The named algorithms are the concrete new pieces. Framing the problem as entanglement between high-level and low-level signals is reasonable, and releasing code plus datasets on the project page gives others a chance to test the implementation directly.

The main weakness is the complete absence of any experimental detail. The abstract says extensive experiments on real robots and multi-modal benchmarks show better success rates and generalization, yet it lists no baselines, no metrics, no ablations, and no error bars. Without those, there is no way to tell whether the gains come from the proposed methods or from other factors such as longer training or different data. That gap makes the central claim impossible to assess from what is provided.

The work targets people already training or deploying VLA models in robotics. A reader in that area could pick up the high-level ideas for Intention Decoupling and sample-guided RL as possible starting points, but would need the full results and implementation details before deciding whether to try them.

I would send it to peer review. The problem it names is real in the field, the proposed fixes are specific enough to be evaluated, and the code release lowers the barrier for checking the claims. Referees can request the missing tables and controls.

Referee Report

1 major / 0 minor

Summary. The paper introduces SyVLA, a robust VLA model trained with diversified experiences. It proposes an Intention Decoupling algorithm to isolate control-relevant features from reasoning contexts and a similar-sample guided RL pipeline to stabilize policy updates and mitigate distribution shift. Extensive experiments on real-world robotic tasks and multi-modal benchmarks are claimed to demonstrate superior task success rates, stronger out-of-distribution generalization compared to existing methods, while preserving core vision-language capabilities. Codes and datasets are released.

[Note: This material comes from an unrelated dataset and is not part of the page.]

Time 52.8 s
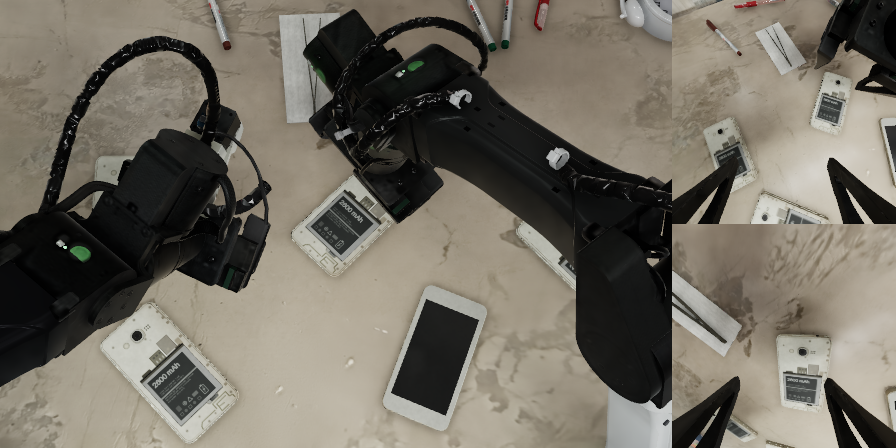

Significance. If the experimental claims hold, this would represent a meaningful advance for vision-language-action models by directly targeting the entanglement of high-level reasoning with low-level control and the instability of policy optimization, potentially improving real-world robustness and OOD generalization without sacrificing VLM capabilities. The public release of code and data is a clear strength for reproducibility.

major comments (1)

[Abstract] Abstract: the central claim that SyVLA achieves 'superior task success rates and stronger out-of-distribution generalization' is stated without any experimental details, baselines, metrics, error analysis, or quantitative results. This absence makes it impossible to evaluate whether the data support the performance claims that constitute the paper's main contribution.

Simulated Author's Rebuttal

1 responses · 0 unresolved

We thank the referee for highlighting the need for more concrete details in the abstract. We address this point below and will revise the manuscript accordingly.

read point-by-point responses

Referee: [Abstract] Abstract: the central claim that SyVLA achieves 'superior task success rates and stronger out-of-distribution generalization' is stated without any experimental details, baselines, metrics, error analysis, or quantitative results. This absence makes it impossible to evaluate whether the data support the performance claims that constitute the paper's main contribution.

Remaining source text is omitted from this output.